The reflective part: the easy story to tell is "we wrote a pipeline, it saved time, here are the metrics." The harder, truer story is that the form was the bottleneck, not the work. Subscription provisioning is not actually difficult. The Bicep that stamps a landing zone is two hundred lines. The pipeline is four stages. The federated credential dance is forty seconds of script. None of these are hard problems. What was hard was making the request into a software artifact (a PR) rather than a human-routed ticket. Once it was a PR, the obvious thing to do was run a pipeline against it, and the obvious place to deposit the answer was a Teams message. The hardness was organisational, not technical. The pipeline is the artefact; the artefact people will read is this article. But the actual product is the PR template. Without it, the pipeline would be a faster ticket. With it, the pipeline is a self-service product.

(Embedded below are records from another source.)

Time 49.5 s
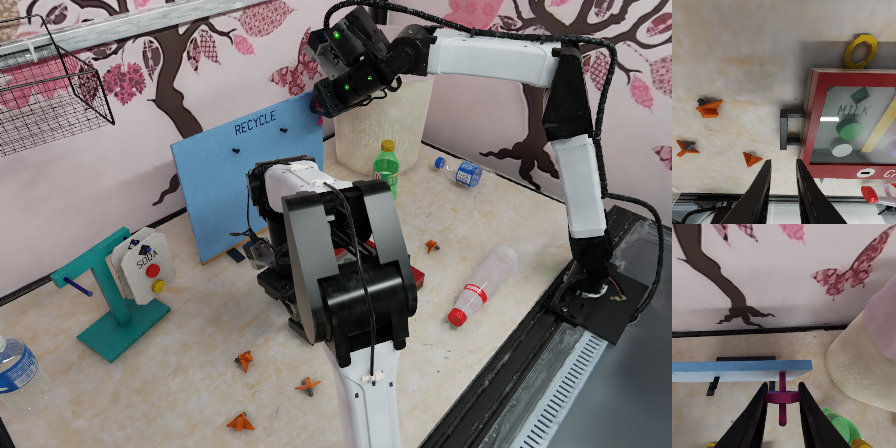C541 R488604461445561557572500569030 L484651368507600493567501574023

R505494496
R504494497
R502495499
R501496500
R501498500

If I had to do this work again on a fresh org, I would start with the PR template before I wrote a single line of Bicep. The validation rules in Stage 1 are the part that prevents the new world from drifting back toward the old one. The Bicep is replaceable; the YAML schema is the contract. The pipeline implements the contract; the team implements the pipeline. As long as the contract is enforced, the rest is plumbing, and plumbing is the easy part.